My hands clenched around the door frame and three of my fingernails snapped off at the quick. Panic tightened my chest, constricting my lungs. I couldn’t breathe. I couldn’t move. I could only stare in horror so profound it swallowed the rest of me whole.

Some sections of the vine were as thin as a pencil, others as thick as my bicep. The larger sections were striated with every possible shade from dried-blood red to a softer, watercolor cherry, like thinned paint. The ends of the vines, very fine and limber, sported needle-thin thorns and sharply variegated leaves, greenish in the center, bleeding to maroon on the edges.
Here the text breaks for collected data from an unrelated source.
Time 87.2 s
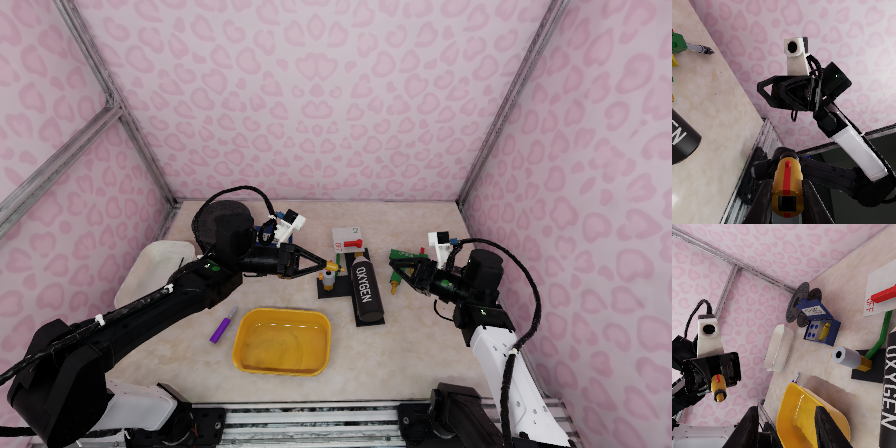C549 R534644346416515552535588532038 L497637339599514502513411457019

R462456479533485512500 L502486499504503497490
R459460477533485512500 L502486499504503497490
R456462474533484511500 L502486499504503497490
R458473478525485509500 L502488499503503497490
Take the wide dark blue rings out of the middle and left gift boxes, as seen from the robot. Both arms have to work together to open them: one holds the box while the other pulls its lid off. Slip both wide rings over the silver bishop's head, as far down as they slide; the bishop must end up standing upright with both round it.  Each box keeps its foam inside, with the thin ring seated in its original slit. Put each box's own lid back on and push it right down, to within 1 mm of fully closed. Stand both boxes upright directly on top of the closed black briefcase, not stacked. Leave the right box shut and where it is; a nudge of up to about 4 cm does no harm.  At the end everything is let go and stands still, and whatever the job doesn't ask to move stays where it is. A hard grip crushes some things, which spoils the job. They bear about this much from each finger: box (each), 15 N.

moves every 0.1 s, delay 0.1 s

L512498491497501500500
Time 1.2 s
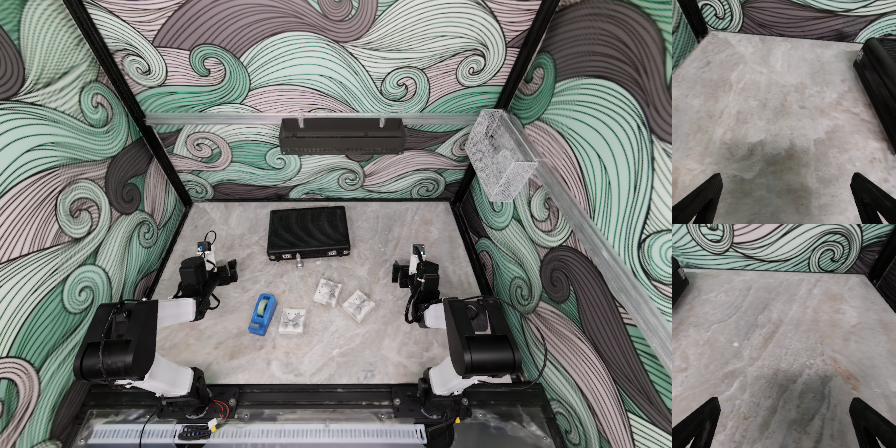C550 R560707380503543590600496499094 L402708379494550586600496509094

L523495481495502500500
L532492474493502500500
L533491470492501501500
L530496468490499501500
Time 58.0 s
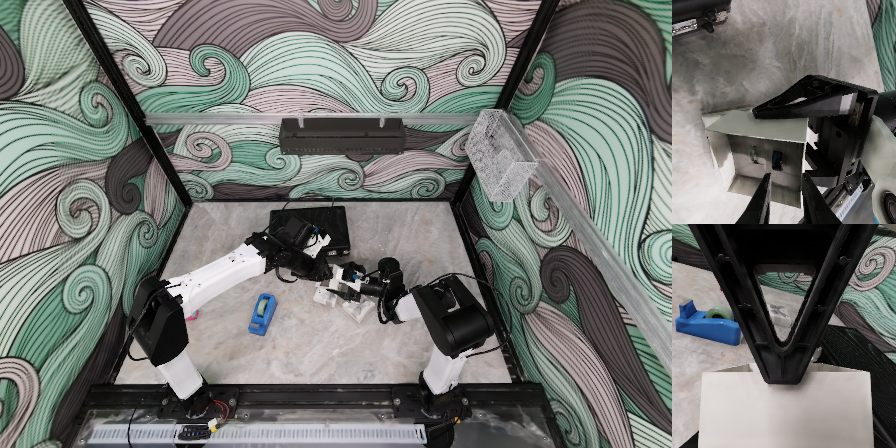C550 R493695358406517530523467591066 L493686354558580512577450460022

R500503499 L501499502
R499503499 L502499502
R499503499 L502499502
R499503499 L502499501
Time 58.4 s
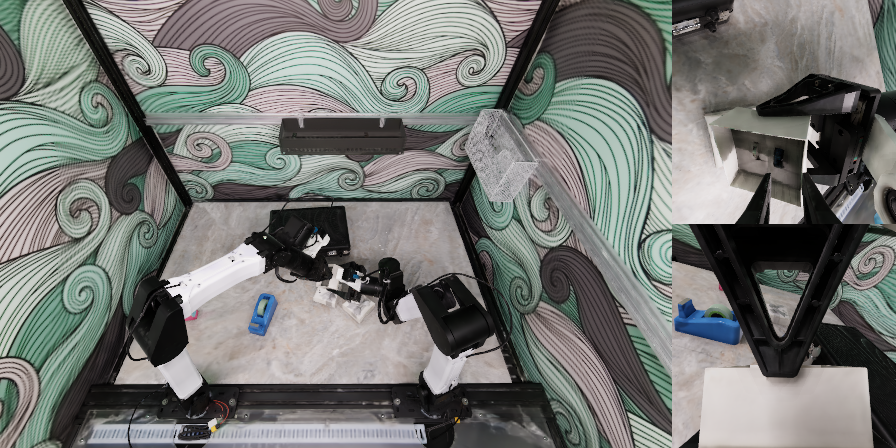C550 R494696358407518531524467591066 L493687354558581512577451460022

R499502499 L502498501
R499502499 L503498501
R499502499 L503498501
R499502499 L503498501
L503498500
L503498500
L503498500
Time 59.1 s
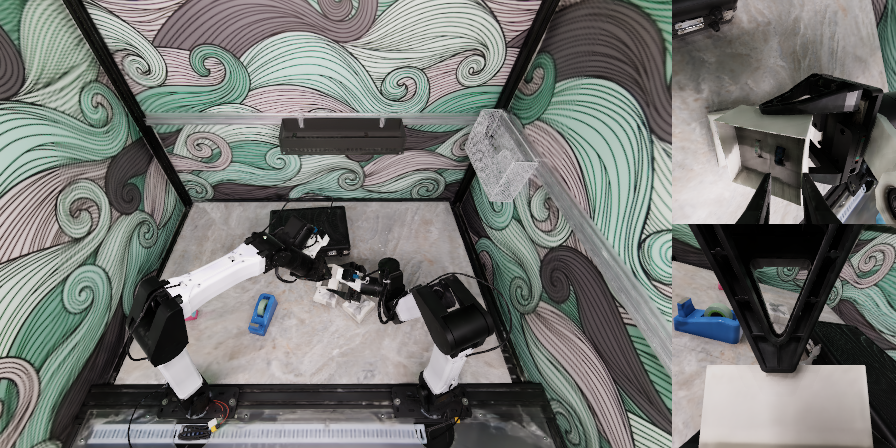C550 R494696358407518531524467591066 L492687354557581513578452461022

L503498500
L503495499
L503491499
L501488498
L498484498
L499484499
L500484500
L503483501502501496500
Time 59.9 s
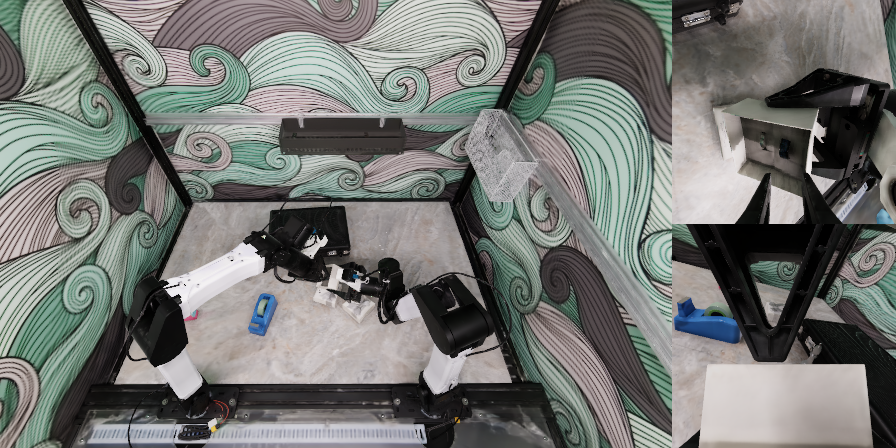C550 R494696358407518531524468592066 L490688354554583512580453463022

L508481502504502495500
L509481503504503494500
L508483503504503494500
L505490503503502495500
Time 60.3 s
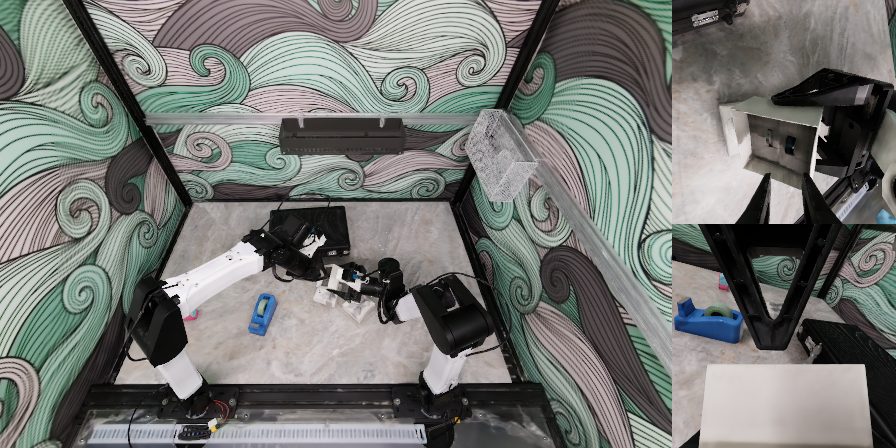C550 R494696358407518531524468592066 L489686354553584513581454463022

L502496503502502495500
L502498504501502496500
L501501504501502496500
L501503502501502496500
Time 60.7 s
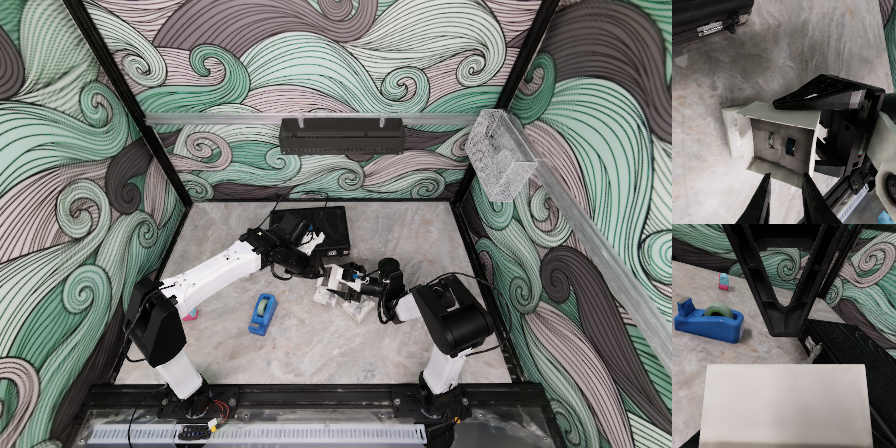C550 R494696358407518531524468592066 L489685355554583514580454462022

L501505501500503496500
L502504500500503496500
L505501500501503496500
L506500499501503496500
I gasped, then clasped one hand over my mouth. I knew those leaves.

Crimson Creeper.

The entire hallway was crawling with it. A few months before, I’d been pricked by several thorns from an infant vine growing through cracked concrete, and that had been enough to nearly kill me. What clung to walls and lockers now was probably enough to take out half of Dallas.

As I stood frozen, staring, trying to overcome fear too thick to breathe through, something brushed my right index finger. I jerked my hand away from the door frame and turned to see a thin cord of vine slowly slithering down the metal jamb, leaves the size of half-dollars reaching for me like petals toward the sun.

I swallowed a startled shout and stumbled away from the door—and into the hall. Too late, I realized my mistake, but when I turned back toward the classroom, I found that one curious vine stretching across the opening at waist height, blocking my entrance. Deliberately.

Sparing one moment for a string of silent curses—most aimed at Sabine—I stepped carefully into the center of the hallway. There was no turning back now.

I walked slowly, eyes peeled for reaching vines, while soft, dry slithering sounds accompanied my whispered footsteps. A thicker vine slid toward my right foot. Skin crawling, I backed out of the way—only to step on a small tangle of leaves and thorns.